AMMAN, 20 May 2006 — Oil ministers and senior officials from 16 Arab countries ended a four-day energy conference on Wednesday by urging “continued dialogue” between crude producing and consuming nations with a view to ensuring “stability” on the world market.
“The conference urges continuation of dialogue between producers of crude oil and gas and consumers,” according a final communiqué issued at the end of the meeting.
“All crude and gas producers should work together to ensure the availability of objective factors conducive to certainty and stability on the world energy markets,” the statement said.
Among participants in the meeting were Minister of Petroleum and Mineral Resources Ali Al-Naimi and Qatar’s Energy Minister Abdullah ibn Hamad Al-Attiya.
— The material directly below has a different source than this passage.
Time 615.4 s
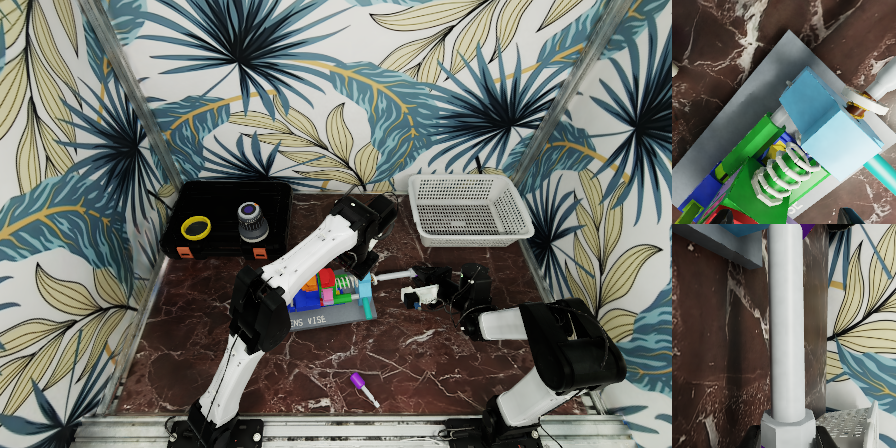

Both men attributed the surging oil prices on the world market mainly to “external factors” including geopolitics and deficient downstream operations rather than a supply shortage.
The conferees also recommended “modernization” of Arab refineries and petrochemical plants as well as the construction of new ones that takes into account up-to-date technology.
They also called for the conservation of energy through the adoption of suitable legislations, spurring the role of the private sector in the spheres of gas distribution and the petrochemical industry and reinvigorating Pan-Arab cooperation in the conduction of feasibility studies and scientific research.